18 Kislev 5781‎ | 4 décembre 2020

L’avenir incertain du judaïsme des Hauts-de-France

La réunion des communautés du nord du pays, le 21 janvier à Amiens, a été marquée par la présence de Xavier Bertrand, président de région. Le climat n’était guère à l’optimisme. L’érosion démographique est préoccupante, malgré la résistance de Lille.

 

Le cancérologue Charles Sulman, vice-président du Consistoire central, est aussi à la tête du Consistoire des Hauts-de-France, cette région qui regroupe désormais le Nord-Pas-de-Calais et la Picardie. Le 21 janvier, il réunissait à Amiens (Somme) les responsables des sept communautés locales dont il a la charge, comme il le fait en moyenne deux fois par an. Ces communautés sont celles de Lille, Valenciennes, Amiens – qui bénéficient d’un minyan le chabbat – et de quatre villes où le judaïsme est en net déclin : Lens, Dunkerque, Saint-Quentin et Boulogne-sur-Mer. Sans la Hazac, cette structure qui dépêche de jeunes Juifs issus de grandes synagogues parisiennes ou provinciales là où la vie cultuelle est réduite aux prières de Kippour, au séder de Pessa’h et à quelques offices sporadiques, rien ne serait possible. C’est pourquoi le président du Consistoire central, Joël Mergui, a promis pendant la réunion davantage d’investissement humain de la part de la Hazac pour les Hauts-de-France. Le grand rabbin Haïm Korsia était également présent.

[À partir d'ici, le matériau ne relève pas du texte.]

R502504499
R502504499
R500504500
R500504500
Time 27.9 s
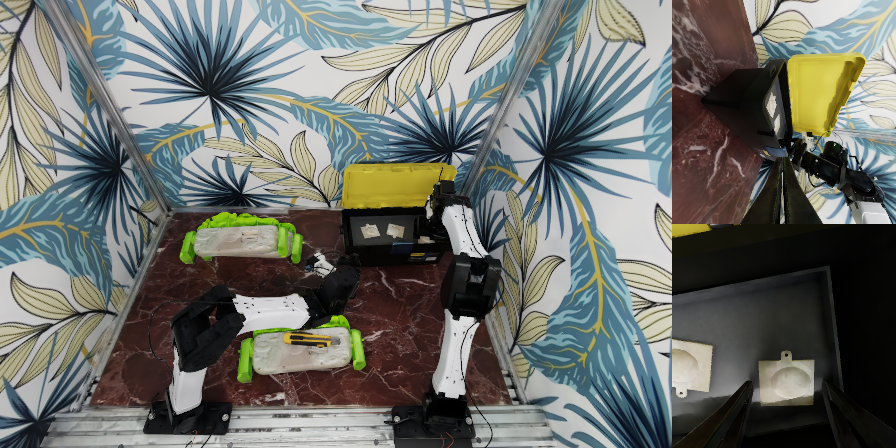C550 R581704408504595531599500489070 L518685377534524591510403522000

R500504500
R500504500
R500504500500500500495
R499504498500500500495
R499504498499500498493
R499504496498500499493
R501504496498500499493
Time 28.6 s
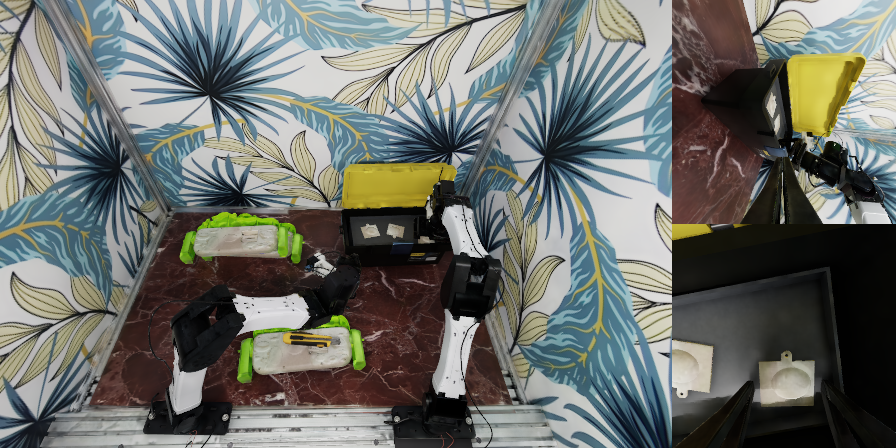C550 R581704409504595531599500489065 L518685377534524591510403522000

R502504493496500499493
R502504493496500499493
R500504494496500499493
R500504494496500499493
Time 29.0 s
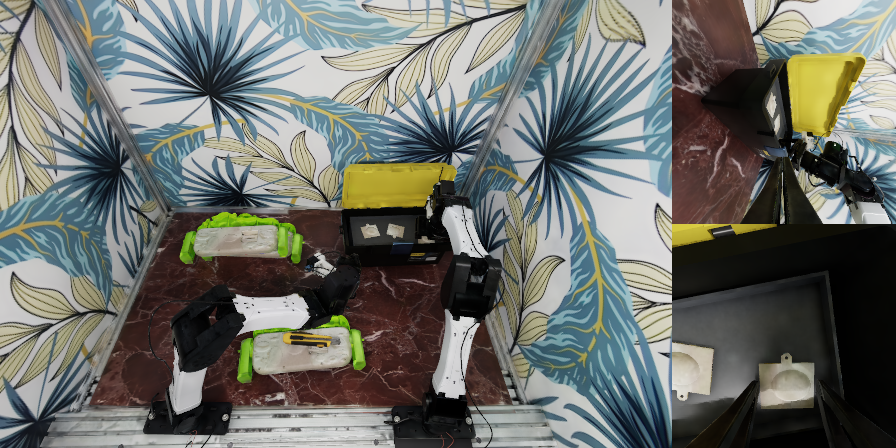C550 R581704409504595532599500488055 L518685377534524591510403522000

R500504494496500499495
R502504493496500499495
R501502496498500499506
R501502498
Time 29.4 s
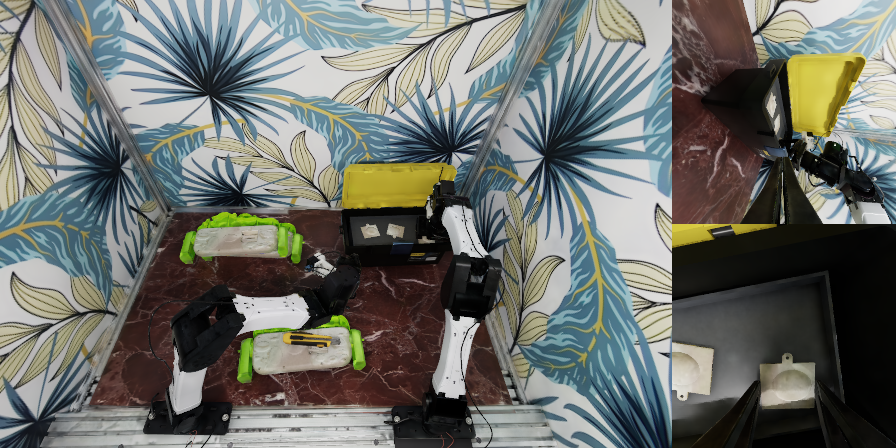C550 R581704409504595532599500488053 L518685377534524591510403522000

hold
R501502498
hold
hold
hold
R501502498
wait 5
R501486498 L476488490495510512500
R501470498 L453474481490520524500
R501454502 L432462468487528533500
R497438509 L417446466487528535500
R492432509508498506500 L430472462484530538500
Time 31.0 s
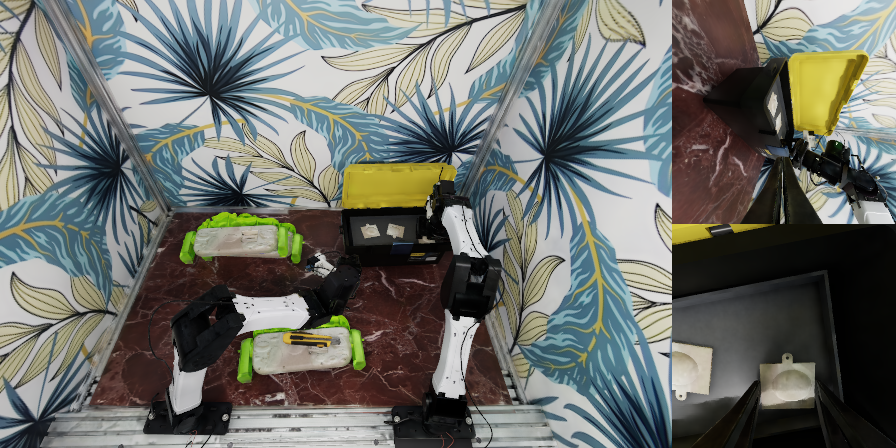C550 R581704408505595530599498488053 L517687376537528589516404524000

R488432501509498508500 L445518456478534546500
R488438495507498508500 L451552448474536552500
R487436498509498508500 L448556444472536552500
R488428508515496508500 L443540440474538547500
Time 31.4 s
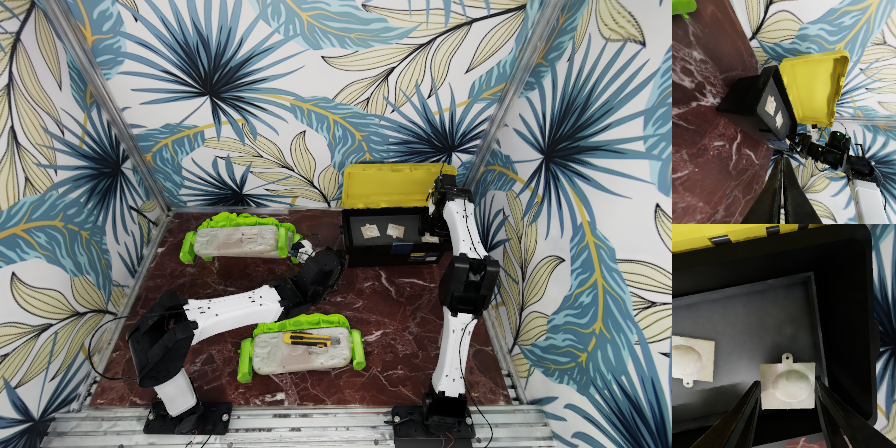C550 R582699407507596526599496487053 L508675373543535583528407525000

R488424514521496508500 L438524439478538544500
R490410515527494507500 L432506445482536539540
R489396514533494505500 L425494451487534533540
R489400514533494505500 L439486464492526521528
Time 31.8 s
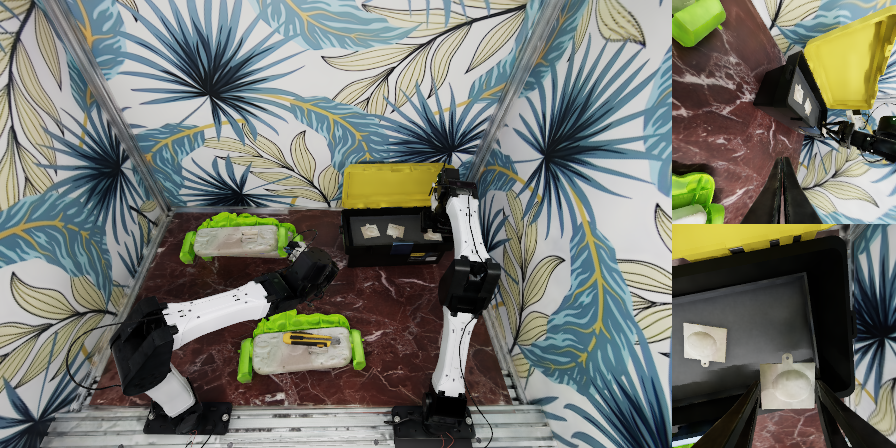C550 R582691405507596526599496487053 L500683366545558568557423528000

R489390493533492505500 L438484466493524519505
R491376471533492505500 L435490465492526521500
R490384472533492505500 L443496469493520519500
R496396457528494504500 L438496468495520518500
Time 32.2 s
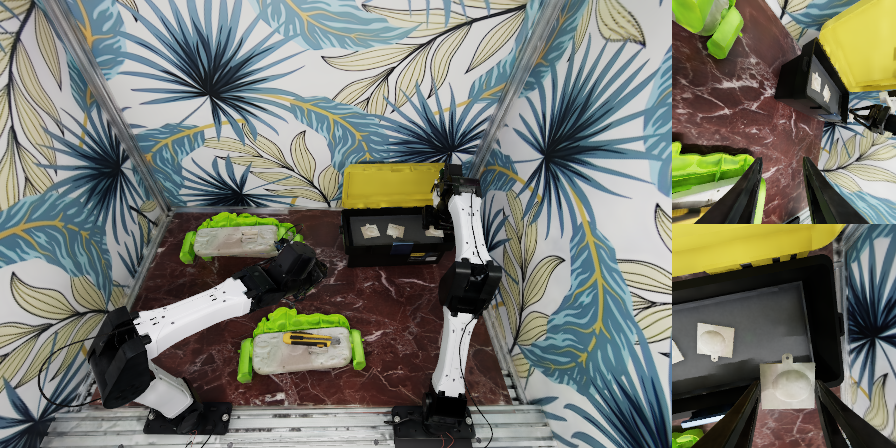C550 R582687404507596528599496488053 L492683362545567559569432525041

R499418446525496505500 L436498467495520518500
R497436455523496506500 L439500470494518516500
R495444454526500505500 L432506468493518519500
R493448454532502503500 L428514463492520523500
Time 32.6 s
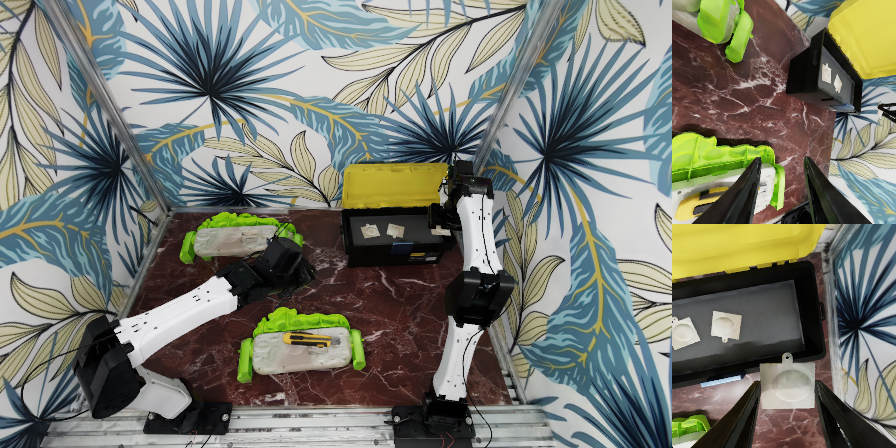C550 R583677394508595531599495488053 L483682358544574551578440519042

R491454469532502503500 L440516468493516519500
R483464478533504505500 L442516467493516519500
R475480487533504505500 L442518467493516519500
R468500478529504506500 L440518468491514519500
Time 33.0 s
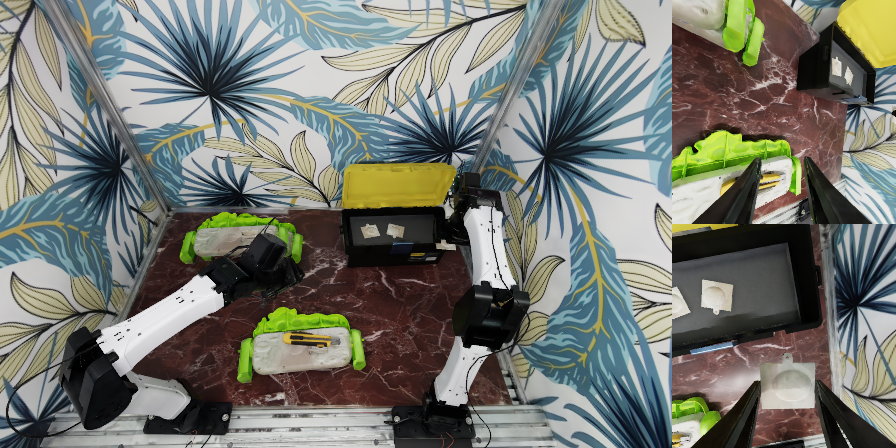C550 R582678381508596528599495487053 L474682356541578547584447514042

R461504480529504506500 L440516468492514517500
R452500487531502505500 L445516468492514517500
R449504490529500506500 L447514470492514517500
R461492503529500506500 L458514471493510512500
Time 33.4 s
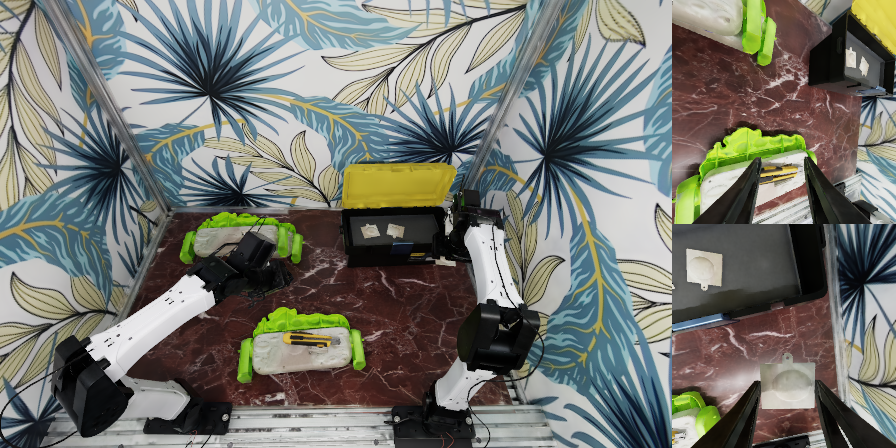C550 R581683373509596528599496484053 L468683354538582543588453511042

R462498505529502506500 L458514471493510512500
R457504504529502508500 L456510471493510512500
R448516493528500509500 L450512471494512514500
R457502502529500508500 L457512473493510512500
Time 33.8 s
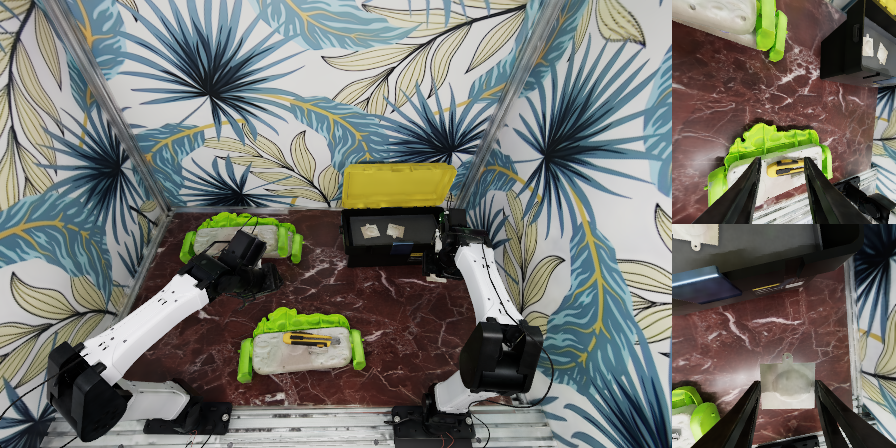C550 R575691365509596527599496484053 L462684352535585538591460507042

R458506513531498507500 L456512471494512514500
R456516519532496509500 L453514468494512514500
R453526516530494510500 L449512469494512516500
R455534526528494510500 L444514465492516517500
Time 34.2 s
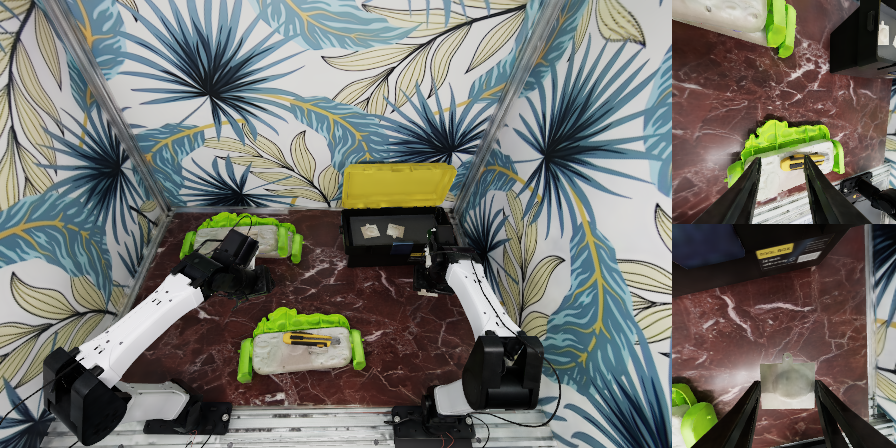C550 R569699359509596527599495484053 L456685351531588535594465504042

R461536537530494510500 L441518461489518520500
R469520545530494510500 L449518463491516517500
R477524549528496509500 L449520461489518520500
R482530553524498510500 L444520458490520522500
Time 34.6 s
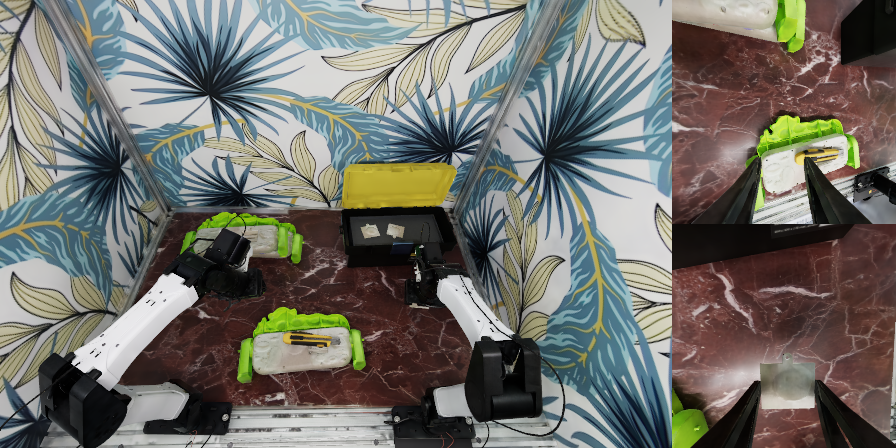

A Lens, la choule devrait être transformée à terme en musée rappelant l’apport des Juifs de la cité minière (près d’un millier avant-guerre) au développement local et la déportation de centaines d’entre eux le 11 septembre 1942. Il est probable que d’autres synagogues connaissent un sort similaire.
Il n’y aurait plus aujourd’hui que huit à neuf cents familles juives dans la région, dont cinq cents à Lille. Dans la métropole nordiste, Charles Sulman se félicite d’un certain renouveau, malgré l’érosion démographique continue due à l’alya, aux départs pour Paris et globalement à l’envie des jeunes de tenter leur chance ailleurs, comme un peu partout en province. Le président de la communauté, Guy Bensoussan, élu il y a deux ans, se bat aux côtés du rav Elie Dahan, en fonction depuis une trentaine d’années, pour proposer des conférences et activités culturelles visant à réaliser la fameuse « alyah interne » voulue par Joël Mergui et inciter nos coreligionnaires à fréquenter davantage la synagogue. On doit au rav Dahan l’approvisionnement très honorable de la ville en produits casher. Les nombreux étudiants lillois représentent un vivier pour les offices. Les plus pratiquants y retrouvent le chabbat les séfarades et ashkénazes installés ici depuis longtemps. La communauté est née en 1872, quand des Juifs alsaciens et mosellans ont fui leur terre natale pour ne pas devenir allemands après la défaite de Sedan.

La maire UDI d’Amiens, Brigitte Fouré, était dans la salle. Elle a rappelé que la capitale picarde disposait d’une nouvelle synagogue bâtie par le célèbre architecte Paul Chemetov et inaugurée en octobre 2017.

L’ancien ministre Xavier Bertrand, président de la région – qui vient de quitter Les Républicains pour cause de « dérive droitière » du parti -, a lui aussi honoré l’assemblée de sa présence. Il a souhaité que le rabbinat se penche sur les progrès spectaculaires de la technologie numérique et leurs conséquences en matière spirituelle. Il a indiqué en outre que de jeunes doctorants israéliens seraient prochainement accueillis dans les centres de recherche high tech dont les Hauts-de-France s’enorgueillissent à présent.